In the 1990s, they considered building pedestrian tunnels but the high water table meant that would cost too much, so they went with bridges. Burying an 8 lane roadway is going to probably be 100 times more expensive and for what benefit to the casino owners? Casinos would also have to build entirely new entrances underground. And what's going to happen to traffic during construction? Finally, driving down the Strip at night is a major tourist draw and I don't see how you're going to replicate that in a tunnel.
If you restrict to cars only, you probably only need a 4 lane roadway underground; yes, casino owners would build entirely new entrances underground, similar to all the entirely new crap they build every year; and walking down the Strip at night would replace driving down the Strip at night as a major tourist draw. <shrugs>


Lol the car share of Strip traffic is way higher than 50%.
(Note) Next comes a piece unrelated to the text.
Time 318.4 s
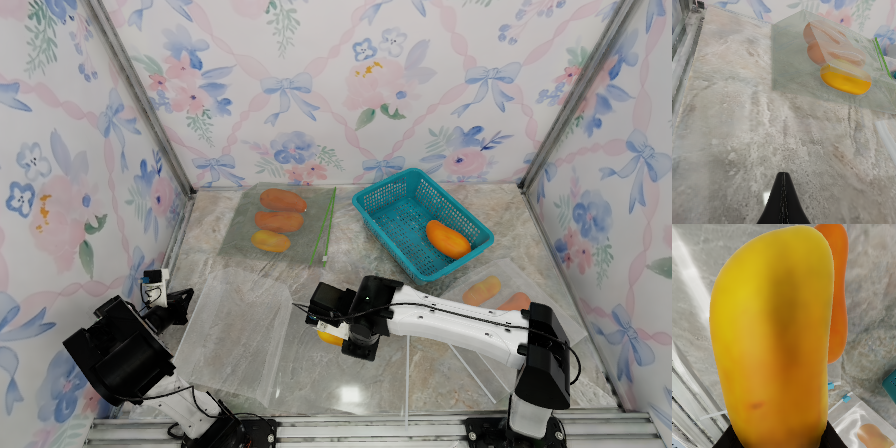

And the Strip is 4 miles long (from Sahara Ave to Russell Road), not many people will want to walk that, unless they put in airport-style moving sidewalks (which, based on my experience with Vegas' escalators, will be non-functional half the time)
I'd assume you'd have far less car traffic because you'd be underground - not a lot to see underground - most traffic would probably be taxis/Ubers/Lyfts going to new entrances, plus the YOLO SoCal folks.
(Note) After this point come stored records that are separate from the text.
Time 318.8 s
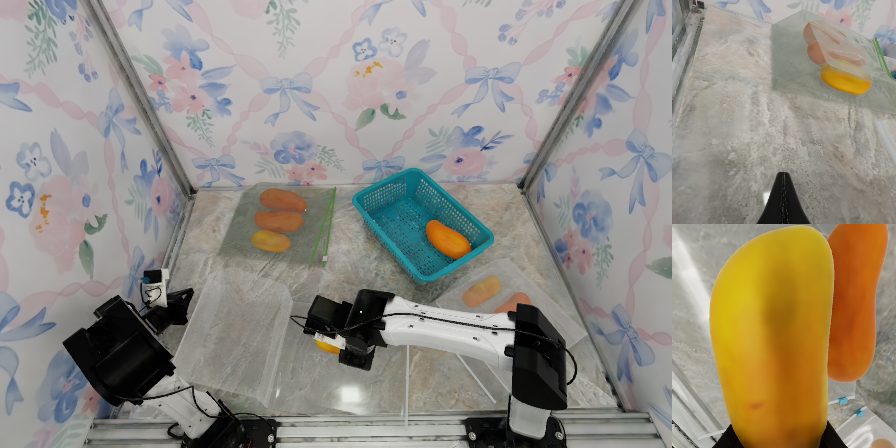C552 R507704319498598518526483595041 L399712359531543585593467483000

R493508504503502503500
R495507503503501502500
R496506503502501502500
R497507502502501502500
Let's assume that 4 lanes would be enough. You still need to contend with the high water table that scuttled the pedestrian tunnels proposed in the 90s
Obstacles are always there. If water tables couldn't be overcome, tunnels like the Big Dig in Boston would never have occurred. <shrugs>


The Big Dig cost $20 billion.
Are you saying the Big Dig was not worth putting I-93 under the city and having that beautiful Rose Kennedy Greenway at the surface level instead? Have you ever been in Boston?
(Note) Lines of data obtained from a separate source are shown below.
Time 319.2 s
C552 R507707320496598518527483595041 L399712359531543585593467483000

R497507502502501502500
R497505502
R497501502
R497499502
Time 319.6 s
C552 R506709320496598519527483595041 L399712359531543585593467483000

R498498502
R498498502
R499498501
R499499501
I lived near Boston until 3 months ago. I'm glad they built it, from what I've heard it's eased congestion from what it was before. But I'm not sure it would've penciled out in a cost-benefit analysis if they had known beforehand how much it would cost. Anyways, an interstate highway is one thing, but a city street is another.
But Las Vegas Blvd is as wide as I-93 was in Boston. It probably would cost in the neighborhood of 15 billion to put it underground from Russell Rd to St Louis Ave. So while technically it is not an interstate, it is going to cost as much as if it were an interstate.
I knew it. I'm surrounded by assholes. Keep firing, assholes! - Dark Helmet (Spaceballs)

hobsini2

Actually, now that I think about it, you could turn Las Vegas Blvd into a similar idea that Wacker Dr is in Chicago. The Lower Blvd would be 2 or 3 lanes each way with limited access, say once a mile, for through traffic. The Upper Blvd would be for the tourists and trucks. I could see a scenario where it would access points at Mandalay Bay Rd, Flamingo Rd, Desert Inn Rd, and Sahara Ave. I know it's a bit fictional but it is related.
I knew it. I'm surrounded by assholes. Keep firing, assholes! - Dark Helmet (Spaceballs)

JayhawkCO

I really don't think anything needs to get fixed with Las Vegas Blvd, the road. It's fine to drive on. Walking on the sidewalks next to it? If you're a person that enjoys walking faster than a sloth, it's an exercise in restraint.